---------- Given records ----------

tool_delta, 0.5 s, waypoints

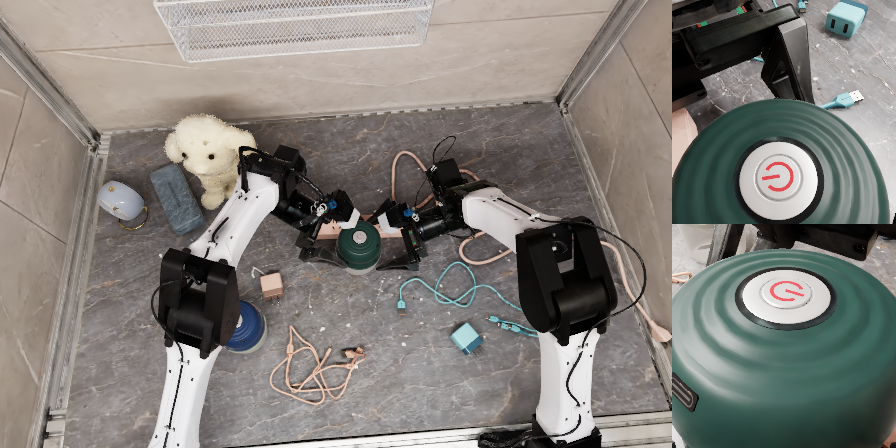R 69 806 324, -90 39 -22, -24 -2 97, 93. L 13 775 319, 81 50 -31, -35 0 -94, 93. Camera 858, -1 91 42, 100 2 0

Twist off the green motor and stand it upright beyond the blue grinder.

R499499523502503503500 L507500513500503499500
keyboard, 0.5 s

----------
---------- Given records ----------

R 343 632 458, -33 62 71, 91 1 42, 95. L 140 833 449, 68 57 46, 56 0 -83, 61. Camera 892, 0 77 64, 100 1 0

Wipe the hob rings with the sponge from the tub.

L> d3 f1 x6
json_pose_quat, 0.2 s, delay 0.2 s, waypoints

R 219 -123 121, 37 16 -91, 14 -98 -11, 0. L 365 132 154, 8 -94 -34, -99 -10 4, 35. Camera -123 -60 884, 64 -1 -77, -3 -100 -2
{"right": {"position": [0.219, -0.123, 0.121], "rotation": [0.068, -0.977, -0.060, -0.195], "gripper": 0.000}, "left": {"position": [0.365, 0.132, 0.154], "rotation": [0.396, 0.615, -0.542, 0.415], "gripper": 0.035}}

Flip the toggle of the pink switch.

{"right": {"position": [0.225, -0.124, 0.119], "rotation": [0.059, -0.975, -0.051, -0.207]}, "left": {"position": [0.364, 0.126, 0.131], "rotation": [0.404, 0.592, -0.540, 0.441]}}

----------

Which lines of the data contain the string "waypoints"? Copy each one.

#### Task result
tool_delta, 0.5 s, waypoints
json_pose_quat, 0.2 s, delay 0.2 s, waypoints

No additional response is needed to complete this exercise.